Workshop: Performance in a Large Scale Cloud
monday 8.30 - 16.30
Room: Grinding the Crack
This tutorial will focus on what the participants prefer. Any two-three of the following areas regarding Performance in a large scale cloud can be covered with real experiences from Facebook.
Large scale means: more than 1 data center, more than one cluster/data center, more than 10K machines, more than 10 MW of power
What does performance mean: client-side performance is not the topic of this session, server-side, cluster/data-center side (including all comprising pieces) is, reliability, availability and scalability are included
Performance Monitoring: Why - cannot test extensively, need to react/fix problems quickly, Where - every server, every switch, every load balancer, etc., How - no need to save all the data. data != information
Monitoring Part 1 - live demo of dynolog demon: per second data, 300 seconds kept in memory, averages sent to central store, data easily available for collection and analysis
Monitoring Part 2 - Live performance testing: demo instant dyno, principle: control the load on some machines, keep the load at different levels, use existing monitoring to get information
Information: how many users can we serve and at what level, is there a problem, what should be done about it
Smart deployment guards against service/product failures
Performance Analysis - Part 1: find system performance graphs, find what resource is being exhausted, best case scenario - exhausting CPU, memory, disk, network, worst case scenario - system is "latency bound", demo analysis graphs and data for two production systems
Performance Analysis - Part 2: unix based tools: vmstat, isostat, top, ps, strace, php, /proc, several good reference books for optimizing Linux performance, additional tools for analyzing VMs, etc.
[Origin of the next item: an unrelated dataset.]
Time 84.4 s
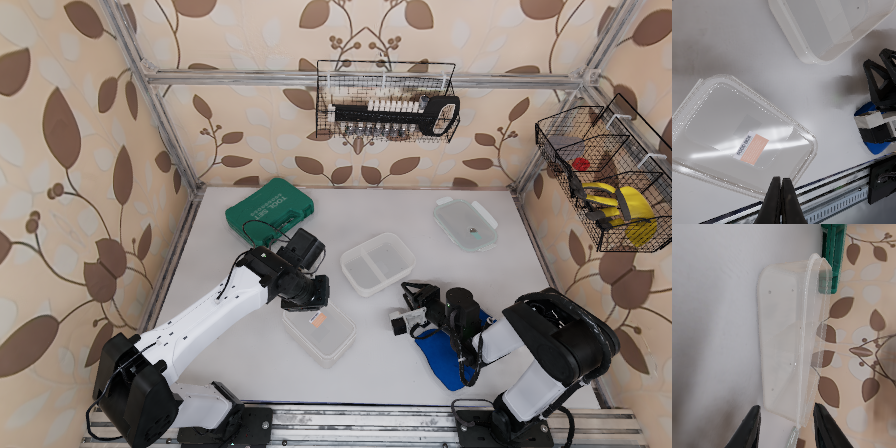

Benchmarking: why - because it can identify performance degradation in code as they are made, where - any piece of code that is sensitive to performance or cost, how - many open source tools: JMeter, grinder, FunkLoad, OpenSTA, etc., should run on a nightly basis, results should be analyzed by a human.
Capacity Planning: goal: make sure there is enough capacity to support new features, new users and code degradation, requires planning at least a year ahead, gating factor is (usually) power available
Goranka Bjedov
Goranka Bjedov works as a Capacity Planning Engineer at Facebook. Her main interests include performance, capacity and reliability analysis. Prior to joining Facebook, Goranka has also spent five years performance testing at Google and worked for Network Appliance and AT&T Labs. Prior to that she was a professor at Purdue University. A speaker at numerous testing and performance conferences around the world, Goranka has authored many papers, presentations and two textbooks.